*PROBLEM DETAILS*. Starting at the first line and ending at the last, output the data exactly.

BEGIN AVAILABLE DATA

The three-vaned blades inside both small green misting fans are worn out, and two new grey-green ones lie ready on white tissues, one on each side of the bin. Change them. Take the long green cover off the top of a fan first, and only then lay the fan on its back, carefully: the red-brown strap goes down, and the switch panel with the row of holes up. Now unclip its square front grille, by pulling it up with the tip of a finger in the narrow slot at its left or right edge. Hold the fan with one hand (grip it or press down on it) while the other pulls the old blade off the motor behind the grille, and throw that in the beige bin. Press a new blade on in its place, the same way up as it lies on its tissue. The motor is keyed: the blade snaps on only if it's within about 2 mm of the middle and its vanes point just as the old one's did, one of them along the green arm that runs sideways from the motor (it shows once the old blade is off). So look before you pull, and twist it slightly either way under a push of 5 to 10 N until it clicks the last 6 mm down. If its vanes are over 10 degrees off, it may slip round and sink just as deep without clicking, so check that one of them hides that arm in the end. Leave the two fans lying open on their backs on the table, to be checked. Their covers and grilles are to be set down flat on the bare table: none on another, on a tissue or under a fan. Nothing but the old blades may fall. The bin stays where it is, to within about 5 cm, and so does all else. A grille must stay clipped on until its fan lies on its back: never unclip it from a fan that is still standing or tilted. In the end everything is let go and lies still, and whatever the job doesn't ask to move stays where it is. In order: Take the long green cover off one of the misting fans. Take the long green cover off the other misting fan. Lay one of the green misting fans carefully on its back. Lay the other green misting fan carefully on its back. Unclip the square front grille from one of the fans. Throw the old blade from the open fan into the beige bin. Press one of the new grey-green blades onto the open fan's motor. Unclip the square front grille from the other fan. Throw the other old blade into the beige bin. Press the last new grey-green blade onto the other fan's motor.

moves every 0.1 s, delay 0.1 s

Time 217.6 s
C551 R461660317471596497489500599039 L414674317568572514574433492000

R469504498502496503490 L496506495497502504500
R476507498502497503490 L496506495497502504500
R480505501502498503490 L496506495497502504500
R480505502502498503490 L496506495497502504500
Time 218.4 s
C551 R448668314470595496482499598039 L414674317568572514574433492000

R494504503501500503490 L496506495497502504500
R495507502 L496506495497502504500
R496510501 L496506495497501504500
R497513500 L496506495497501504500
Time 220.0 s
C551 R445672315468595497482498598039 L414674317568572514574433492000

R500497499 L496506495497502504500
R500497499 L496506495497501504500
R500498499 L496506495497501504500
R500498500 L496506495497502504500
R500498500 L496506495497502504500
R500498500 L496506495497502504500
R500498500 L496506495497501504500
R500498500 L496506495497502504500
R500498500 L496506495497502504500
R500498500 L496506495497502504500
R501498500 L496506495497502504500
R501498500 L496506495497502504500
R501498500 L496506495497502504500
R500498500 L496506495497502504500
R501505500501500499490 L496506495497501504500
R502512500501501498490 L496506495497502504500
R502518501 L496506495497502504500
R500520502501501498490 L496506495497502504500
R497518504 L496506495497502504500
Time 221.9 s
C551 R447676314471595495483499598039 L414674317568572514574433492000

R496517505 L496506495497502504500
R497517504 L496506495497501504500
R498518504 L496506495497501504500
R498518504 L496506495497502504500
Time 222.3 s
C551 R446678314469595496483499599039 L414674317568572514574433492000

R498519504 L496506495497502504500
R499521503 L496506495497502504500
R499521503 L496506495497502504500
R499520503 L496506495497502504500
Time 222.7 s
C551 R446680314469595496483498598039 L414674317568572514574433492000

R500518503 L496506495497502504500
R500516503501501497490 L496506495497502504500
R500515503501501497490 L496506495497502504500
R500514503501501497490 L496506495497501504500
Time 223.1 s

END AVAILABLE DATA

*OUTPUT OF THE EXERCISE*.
The three-vaned blades inside both small green misting fans are worn out, and two new grey-green ones lie ready on white tissues, one on each side of the bin. Change them. Take the long green cover off the top of a fan first, and only then lay the fan on its back, carefully: the red-brown strap goes down, and the switch panel with the row of holes up. Now unclip its square front grille, by pulling it up with the tip of a finger in the narrow slot at its left or right edge. Hold the fan with one hand (grip it or press down on it) while the other pulls the old blade off the motor behind the grille, and throw that in the beige bin. Press a new blade on in its place, the same way up as it lies on its tissue. The motor is keyed: the blade snaps on only if it's within about 2 mm of the middle and its vanes point just as the old one's did, one of them along the green arm that runs sideways from the motor (it shows once the old blade is off). So look before you pull, and twist it slightly either way under a push of 5 to 10 N until it clicks the last 6 mm down. If its vanes are over 10 degrees off, it may slip round and sink just as deep without clicking, so check that one of them hides that arm in the end. Leave the two fans lying open on their backs on the table, to be checked. Their covers and grilles are to be set down flat on the bare table: none on another, on a tissue or under a fan. Nothing but the old blades may fall. The bin stays where it is, to within about 5 cm, and so does all else. A grille must stay clipped on until its fan lies on its back: never unclip it from a fan that is still standing or tilted. In the end everything is let go and lies still, and whatever the job doesn't ask to move stays where it is. In order: Take the long green cover off one of the misting fans. Take the long green cover off the other misting fan. Lay one of the green misting fans carefully on its back. Lay the other green misting fan carefully on its back. Unclip the square front grille from one of the fans. Throw the old blade from the open fan into the beige bin. Press one of the new grey-green blades onto the open fan's motor. Unclip the square front grille from the other fan. Throw the other old blade into the beige bin. Press the last new grey-green blade onto the other fan's motor.

moves every 0.1 s, delay 0.1 s

Time 217.6 s
C551 R461660317471596497489500599039 L414674317568572514574433492000

R469504498502496503490 L496506495497502504500
R476507498502497503490 L496506495497502504500
R480505501502498503490 L496506495497502504500
R480505502502498503490 L496506495497502504500
Time 218.4 s
C551 R448668314470595496482499598039 L414674317568572514574433492000

R494504503501500503490 L496506495497502504500
R495507502 L496506495497502504500
R496510501 L496506495497501504500
R497513500 L496506495497501504500
Time 220.0 s
C551 R445672315468595497482498598039 L414674317568572514574433492000

R500497499 L496506495497502504500
R500497499 L496506495497501504500
R500498499 L496506495497501504500
R500498500 L496506495497502504500
R500498500 L496506495497502504500
R500498500 L496506495497502504500
R500498500 L496506495497501504500
R500498500 L496506495497502504500
R500498500 L496506495497502504500
R500498500 L496506495497502504500
R501498500 L496506495497502504500
R501498500 L496506495497502504500
R501498500 L496506495497502504500
R500498500 L496506495497502504500
R501505500501500499490 L496506495497501504500
R502512500501501498490 L496506495497502504500
R502518501 L496506495497502504500
R500520502501501498490 L496506495497502504500
R497518504 L496506495497502504500
Time 221.9 s
C551 R447676314471595495483499598039 L414674317568572514574433492000

R496517505 L496506495497502504500
R497517504 L496506495497501504500
R498518504 L496506495497501504500
R498518504 L496506495497502504500
Time 222.3 s
C551 R446678314469595496483499599039 L414674317568572514574433492000

R498519504 L496506495497502504500
R499521503 L496506495497502504500
R499521503 L496506495497502504500
R499520503 L496506495497502504500
Time 222.7 s
C551 R446680314469595496483498598039 L414674317568572514574433492000

R500518503 L496506495497502504500
R500516503501501497490 L496506495497502504500
R500515503501501497490 L496506495497502504500
R500514503501501497490 L496506495497501504500
Time 223.1 s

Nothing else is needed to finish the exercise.